Nicht zufällig trägt sich die Haupthandlung auf der Insel zu. Und nicht zufällig treffen die Schiffbrüchigen, die mit ihrem Hab und Gut auch jeden sichtbaren Unterschied, jede Geschichte verloren haben, auf verwirrte Figuren, von denen sie, als sie sich nach der Insel erkundigen, nur skurrile Beschreibungen erhalten, die nichts mit dem realen Ort zu tun haben, sondern den utopischen Romanen des 16. Jahrhunderts entnommen sind: Thomas Morus’ Utopia, Campanellas La Città del Sole und Rabelais’ Abbaye de Thélème (im Gargantua). Das altgriechische u-topos bedeutet »nirgendwo«


 

Die Romanfiguren sind in zwei Gruppen geteilt, die kaum etwas verbindet: Auf der einen Seite befinden sich zwei mordlustige Korsaren, die viel erlebt, aber nichts geschrieben haben; auf der anderen Seite gibt es eine kleine Gelehrtengruppe (einen Philologen, einen Bibliothekar, einen Libellisten und einen Drucksetzer), die wiederum viel gelesen und geschrieben, aber nichts erlebt haben. Zwischen diesen zwei unvereinbaren Polen sind drei Kastraten angesiedelt, unter ihnen der Protagonist der Serie, Atto Melani, der hier in seiner Jugend, als Zwanzigjähriger, dargestellt wird.
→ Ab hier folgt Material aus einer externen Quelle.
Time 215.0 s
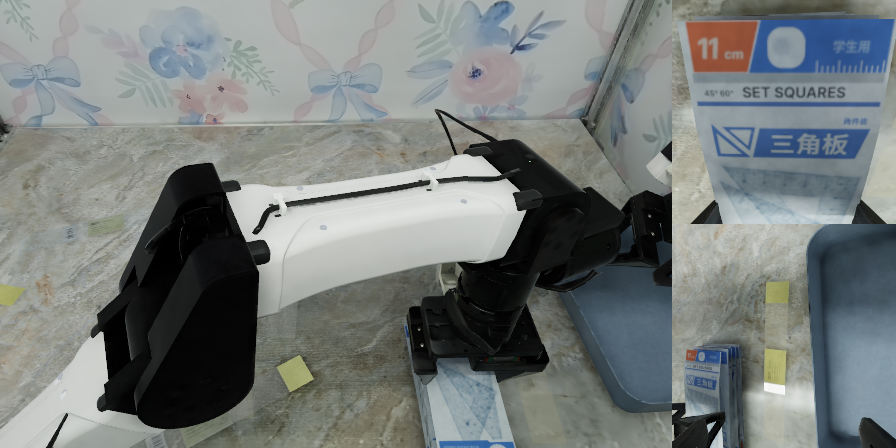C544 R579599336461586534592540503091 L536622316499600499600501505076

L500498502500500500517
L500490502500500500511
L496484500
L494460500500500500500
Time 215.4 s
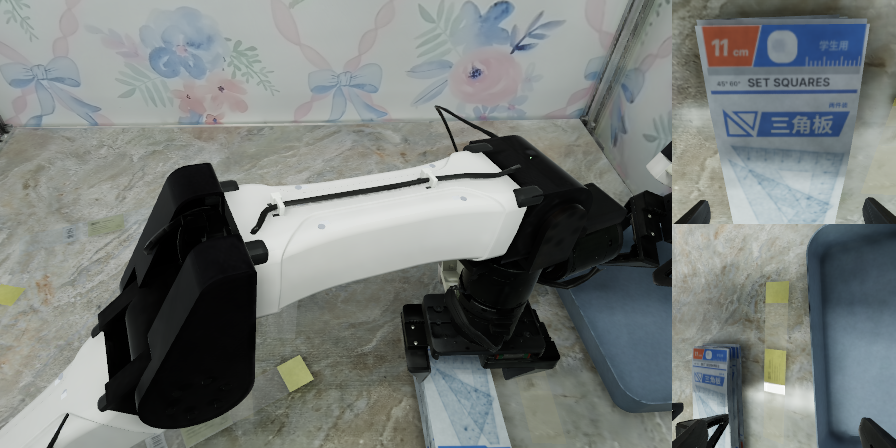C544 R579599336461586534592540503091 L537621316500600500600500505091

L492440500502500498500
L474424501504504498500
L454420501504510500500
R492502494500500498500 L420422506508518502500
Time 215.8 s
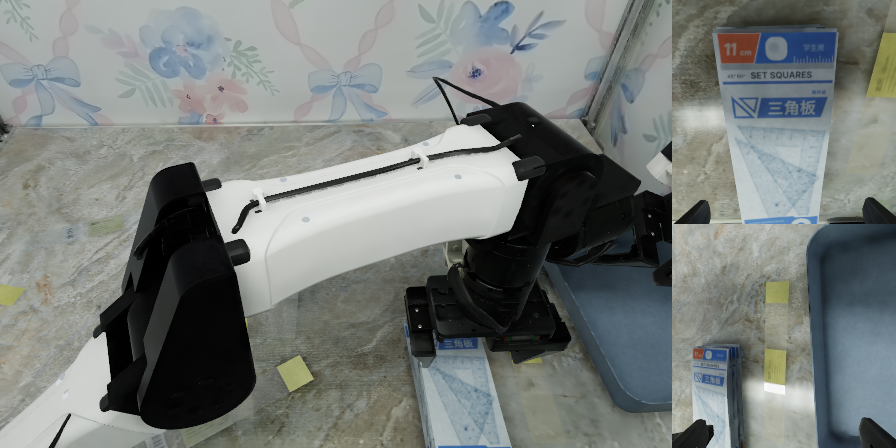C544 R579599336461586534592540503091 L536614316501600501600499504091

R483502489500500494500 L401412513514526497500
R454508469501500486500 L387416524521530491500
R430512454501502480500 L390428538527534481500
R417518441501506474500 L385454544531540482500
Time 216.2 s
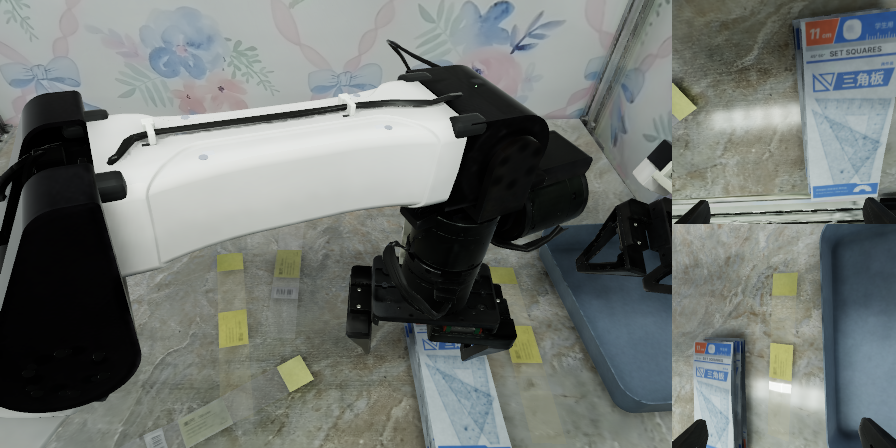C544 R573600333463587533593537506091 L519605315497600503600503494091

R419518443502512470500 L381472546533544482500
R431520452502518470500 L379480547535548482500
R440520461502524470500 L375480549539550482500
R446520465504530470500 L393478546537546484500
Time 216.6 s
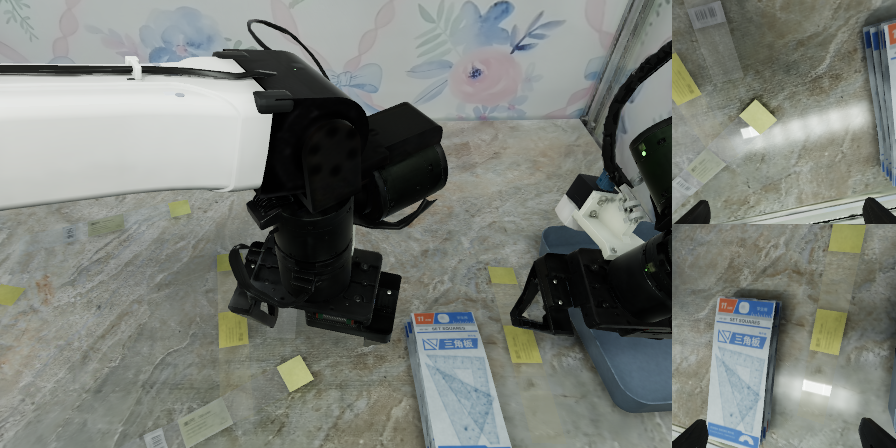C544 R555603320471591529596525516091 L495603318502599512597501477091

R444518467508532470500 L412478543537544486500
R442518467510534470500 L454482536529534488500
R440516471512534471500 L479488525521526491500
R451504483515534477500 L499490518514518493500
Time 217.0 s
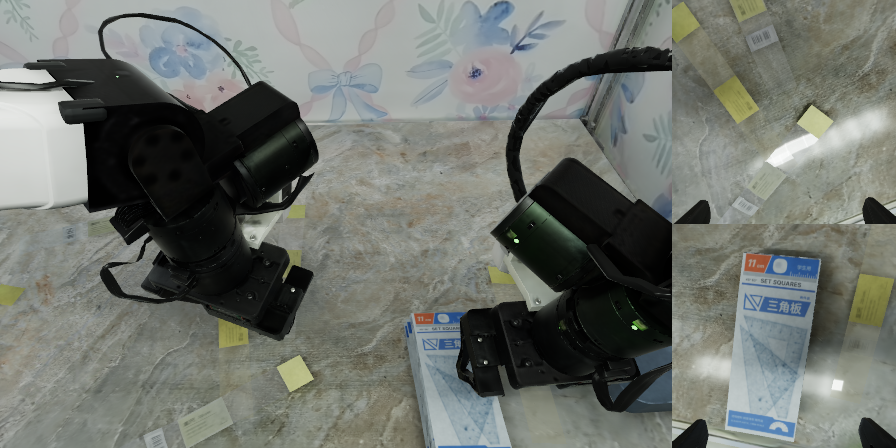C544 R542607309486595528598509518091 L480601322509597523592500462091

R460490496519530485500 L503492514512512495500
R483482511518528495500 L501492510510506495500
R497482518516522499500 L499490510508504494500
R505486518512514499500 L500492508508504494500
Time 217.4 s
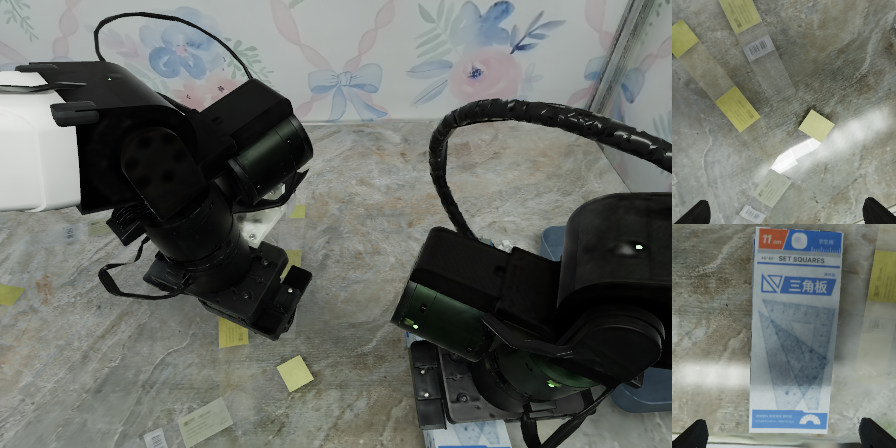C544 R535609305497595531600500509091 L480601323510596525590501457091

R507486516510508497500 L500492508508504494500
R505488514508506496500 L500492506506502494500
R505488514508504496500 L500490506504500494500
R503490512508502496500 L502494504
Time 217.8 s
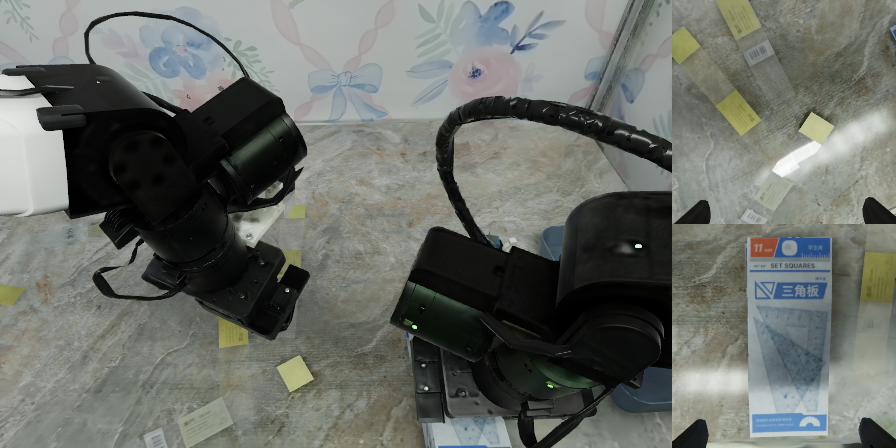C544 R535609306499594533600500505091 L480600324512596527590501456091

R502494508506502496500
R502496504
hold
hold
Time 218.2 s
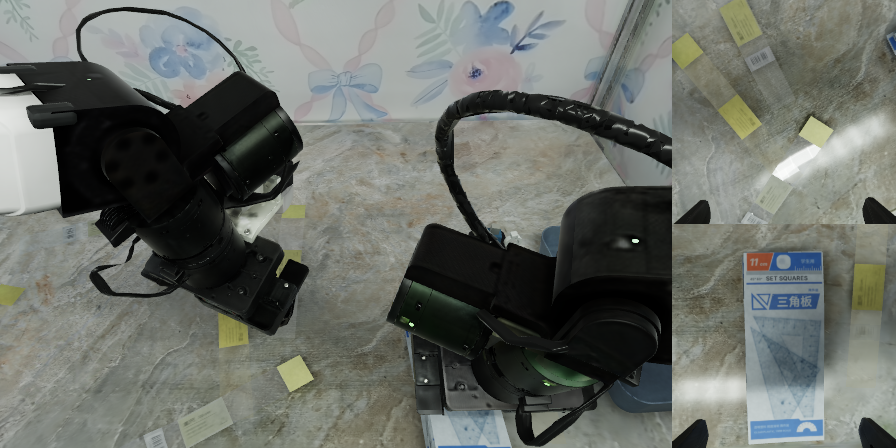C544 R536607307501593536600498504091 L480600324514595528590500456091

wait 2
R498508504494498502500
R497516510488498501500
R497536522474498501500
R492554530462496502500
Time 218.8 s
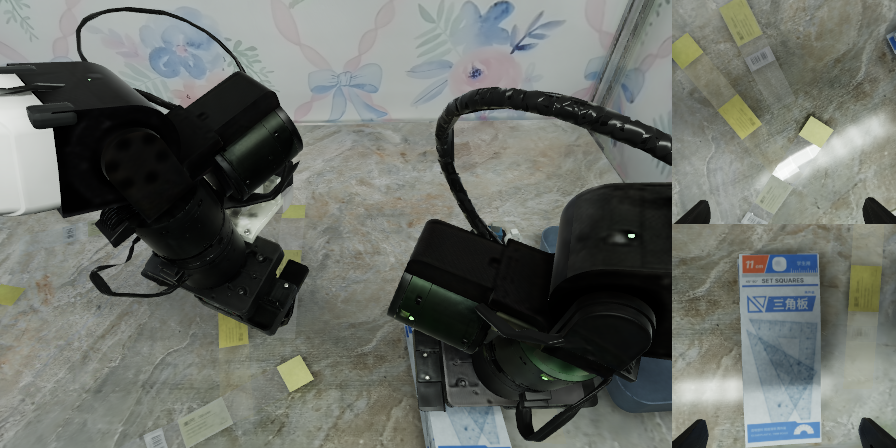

An diesen Orten des Übergangs und zwischen diesen entgegengesetzten Figurengruppen entwickeln sich die beiden Themen des Romans, das interne sowie das externe Thema. Internes Thema ist die ewige Dialektik zwischen Wahrem und Falschem in der Interpretation der Gegenwart sowie in der Rekonstruktion der Vergangenheit. Der externe rote Faden, der es »Das Mysterium der Zeit« ermöglicht, die beiden Hälften der Serie miteinander zu verbinden, sind das Meer und das Schiff als Metaphern für den Übergang des Ich-Erzählers vom erlebten zum erzählten Leben und gleichzeitig für den Übergang des menschlichen Denkens von der empirischen Logik der Gegenwart zum Glaubensbekenntnis an das Gedächtnis.


Der Übergang vom erlebtem zum erzählten Leben, von der erfahrenen Gegenwart zur erinnerten Vergangenheit ist voller Täuschungen. Die Verstrickung von gutem Glauben und böser Absicht ist unvermeidbar: Das Bedürfnis der Menschheit nach einem Stammbaum, um wenigstens so tun zu können, als wüsste man, woher man kommt, fällt im Laufe der Jahrhunderte Heerscharen von Fälschern zum Opfer, die für Geld oder aus »Sektenzugehörigkeit«, mal vereinzelt, mal in Wolfsrudeln, fälschen. Tatsächlich zeigt »Das Mysterium der Zeit«, dass ein großer Teil der Geschichte falsch oder, besser gesagt, gefälscht ist. Genau genommen gibt es nichts in der Geschichte der Menschheit, von dem wir mit Sicherheit sagen können, dass es tatsächlich geschehen ist.